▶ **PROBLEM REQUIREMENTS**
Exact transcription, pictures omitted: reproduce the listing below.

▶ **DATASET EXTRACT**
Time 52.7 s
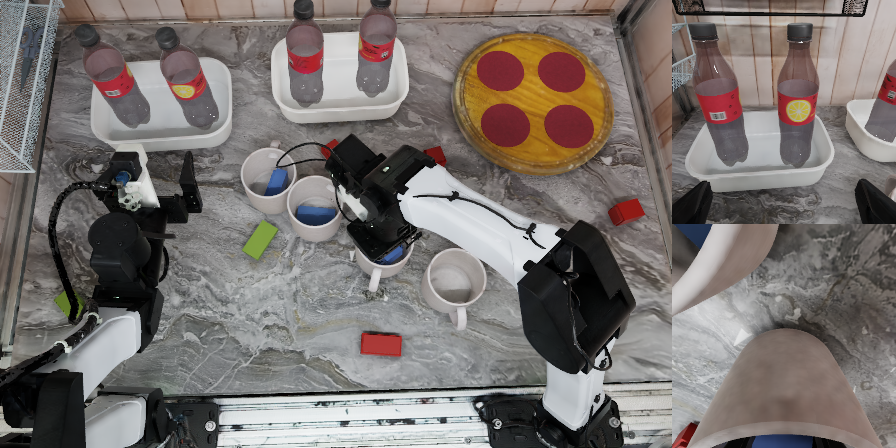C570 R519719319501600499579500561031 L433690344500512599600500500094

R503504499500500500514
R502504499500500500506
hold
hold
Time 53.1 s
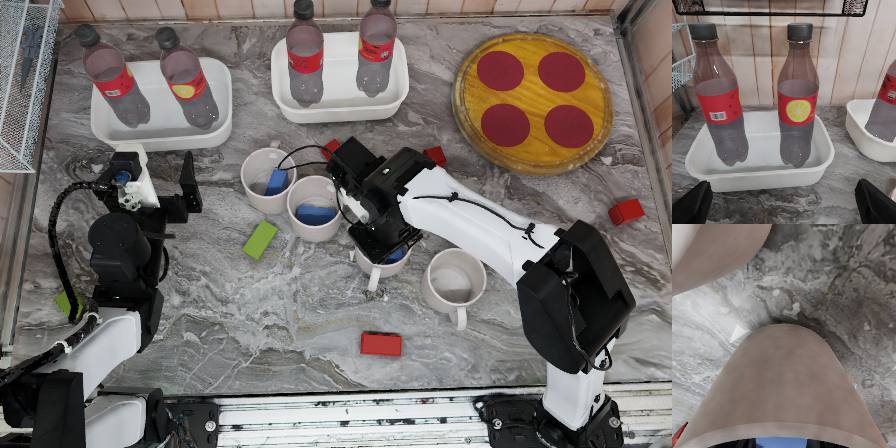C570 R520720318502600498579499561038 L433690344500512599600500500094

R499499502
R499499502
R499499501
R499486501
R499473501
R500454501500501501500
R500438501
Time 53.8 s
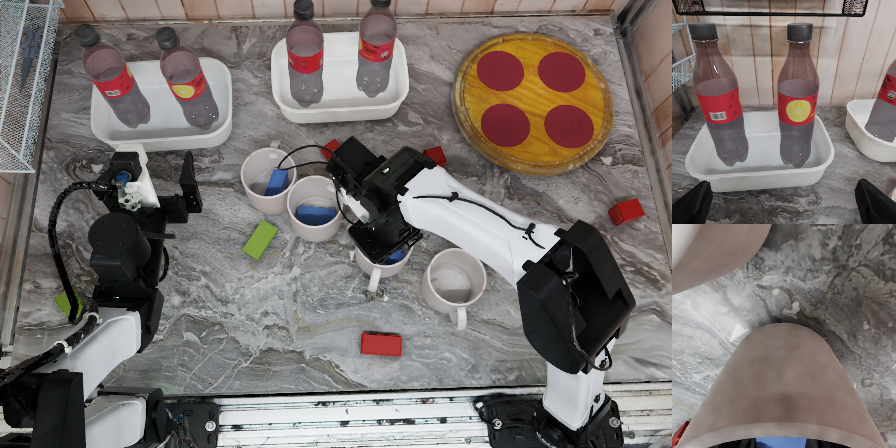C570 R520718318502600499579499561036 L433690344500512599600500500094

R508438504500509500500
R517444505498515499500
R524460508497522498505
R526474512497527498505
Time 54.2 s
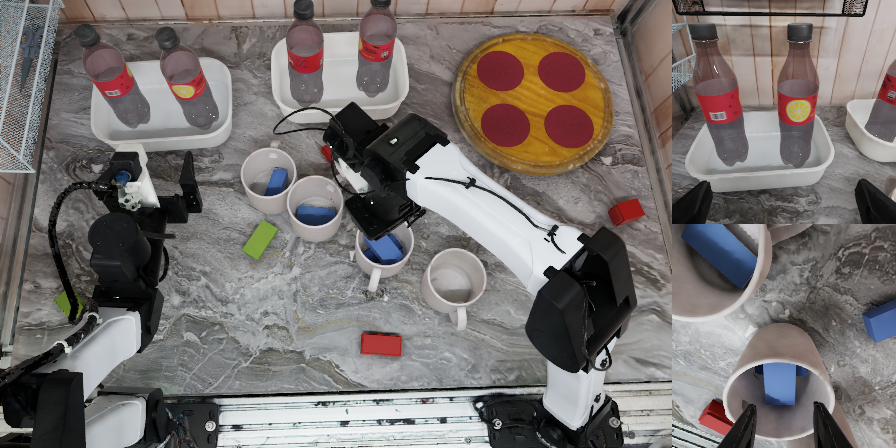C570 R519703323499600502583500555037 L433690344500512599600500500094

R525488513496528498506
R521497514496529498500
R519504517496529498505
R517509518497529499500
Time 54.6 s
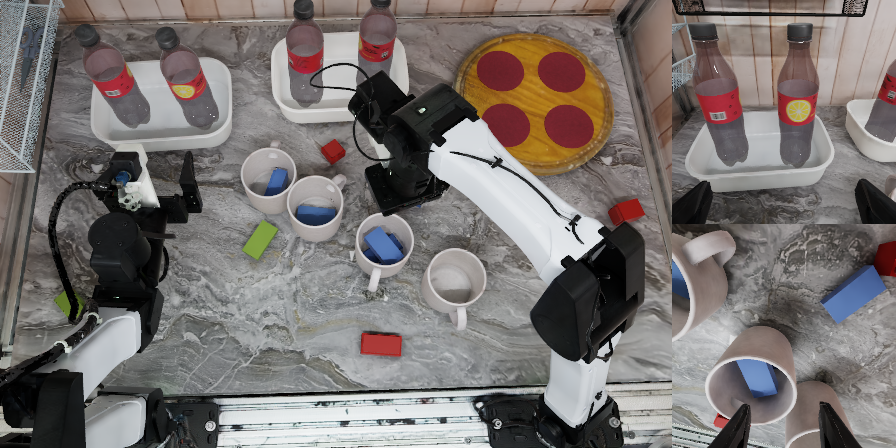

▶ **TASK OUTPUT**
Time 52.7 s
C570 R519719319501600499579500561031 L433690344500512599600500500094

R503504499500500500514
R502504499500500500506
hold
hold
Time 53.1 s
C570 R520720318502600498579499561038 L433690344500512599600500500094

R499499502
R499499502
R499499501
R499486501
R499473501
R500454501500501501500
R500438501
Time 53.8 s
C570 R520718318502600499579499561036 L433690344500512599600500500094

R508438504500509500500
R517444505498515499500
R524460508497522498505
R526474512497527498505
Time 54.2 s
C570 R519703323499600502583500555037 L433690344500512599600500500094

R525488513496528498506
R521497514496529498500
R519504517496529498505
R517509518497529499500
Time 54.6 s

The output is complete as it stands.